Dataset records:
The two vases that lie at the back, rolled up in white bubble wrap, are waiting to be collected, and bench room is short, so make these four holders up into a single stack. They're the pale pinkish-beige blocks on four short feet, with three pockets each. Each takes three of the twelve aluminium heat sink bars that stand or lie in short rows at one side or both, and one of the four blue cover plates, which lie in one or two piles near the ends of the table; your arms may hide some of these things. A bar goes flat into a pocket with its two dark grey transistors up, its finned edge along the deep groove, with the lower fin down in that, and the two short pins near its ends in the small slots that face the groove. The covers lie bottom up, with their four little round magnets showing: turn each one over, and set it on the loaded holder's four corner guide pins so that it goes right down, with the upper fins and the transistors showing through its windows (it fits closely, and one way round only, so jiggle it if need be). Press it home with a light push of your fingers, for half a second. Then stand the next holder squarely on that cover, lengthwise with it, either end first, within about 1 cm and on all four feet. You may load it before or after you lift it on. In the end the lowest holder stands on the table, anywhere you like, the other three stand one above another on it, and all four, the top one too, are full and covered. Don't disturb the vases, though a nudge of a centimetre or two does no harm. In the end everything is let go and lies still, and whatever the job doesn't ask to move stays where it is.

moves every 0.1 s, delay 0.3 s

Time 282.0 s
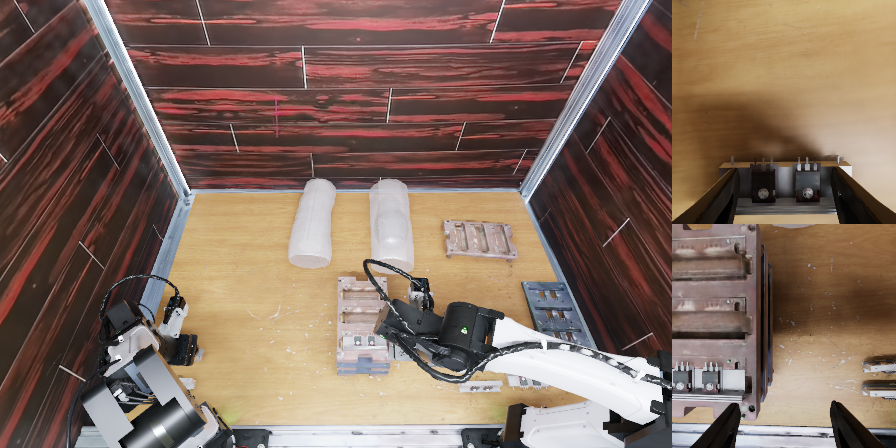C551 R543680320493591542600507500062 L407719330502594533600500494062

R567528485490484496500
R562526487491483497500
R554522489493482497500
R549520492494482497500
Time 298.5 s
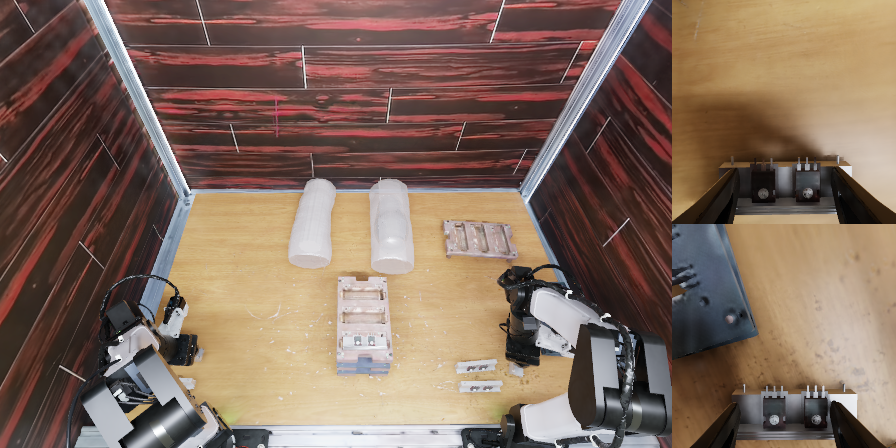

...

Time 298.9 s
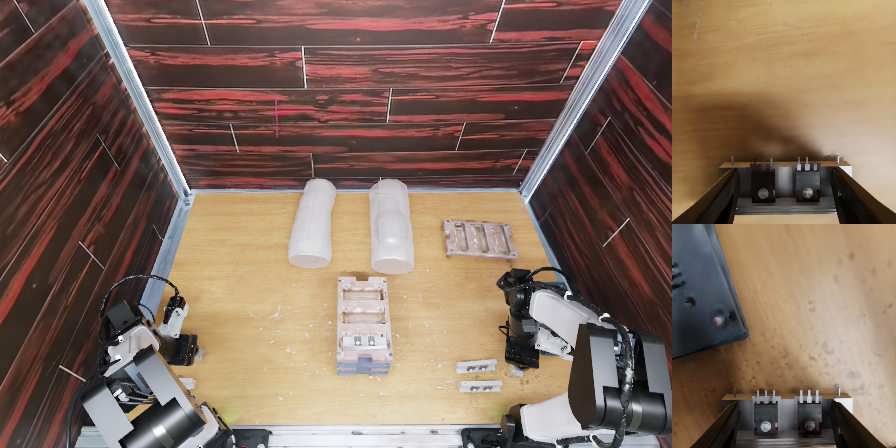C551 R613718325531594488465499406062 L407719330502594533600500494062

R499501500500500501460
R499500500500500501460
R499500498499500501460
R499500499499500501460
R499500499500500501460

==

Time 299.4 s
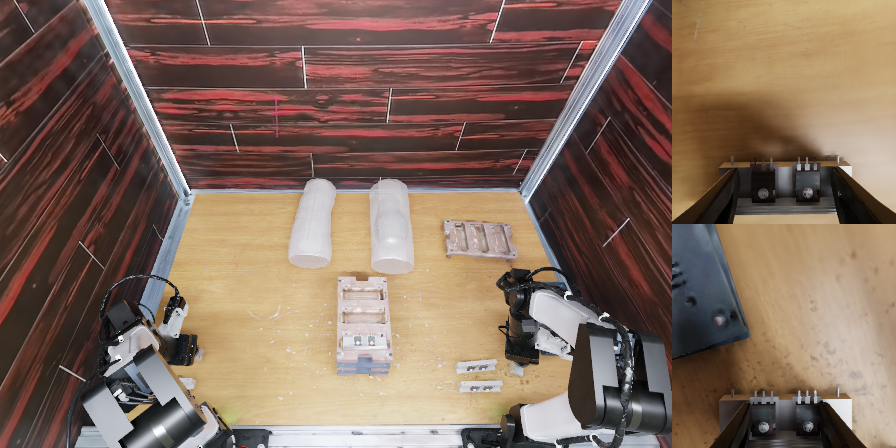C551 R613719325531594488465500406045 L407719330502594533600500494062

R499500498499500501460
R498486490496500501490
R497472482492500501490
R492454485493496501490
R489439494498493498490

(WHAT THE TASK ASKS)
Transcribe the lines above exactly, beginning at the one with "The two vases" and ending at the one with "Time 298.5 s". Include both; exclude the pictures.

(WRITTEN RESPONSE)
The two vases that lie at the back, rolled up in white bubble wrap, are waiting to be collected, and bench room is short, so make these four holders up into a single stack. They're the pale pinkish-beige blocks on four short feet, with three pockets each. Each takes three of the twelve aluminium heat sink bars that stand or lie in short rows at one side or both, and one of the four blue cover plates, which lie in one or two piles near the ends of the table; your arms may hide some of these things. A bar goes flat into a pocket with its two dark grey transistors up, its finned edge along the deep groove, with the lower fin down in that, and the two short pins near its ends in the small slots that face the groove. The covers lie bottom up, with their four little round magnets showing: turn each one over, and set it on the loaded holder's four corner guide pins so that it goes right down, with the upper fins and the transistors showing through its windows (it fits closely, and one way round only, so jiggle it if need be). Press it home with a light push of your fingers, for half a second. Then stand the next holder squarely on that cover, lengthwise with it, either end first, within about 1 cm and on all four feet. You may load it before or after you lift it on. In the end the lowest holder stands on the table, anywhere you like, the other three stand one above another on it, and all four, the top one too, are full and covered. Don't disturb the vases, though a nudge of a centimetre or two does no harm. In the end everything is let go and lies still, and whatever the job doesn't ask to move stays where it is.

moves every 0.1 s, delay 0.3 s

Time 282.0 s
C551 R543680320493591542600507500062 L407719330502594533600500494062

R567528485490484496500
R562526487491483497500
R554522489493482497500
R549520492494482497500
Time 298.5 s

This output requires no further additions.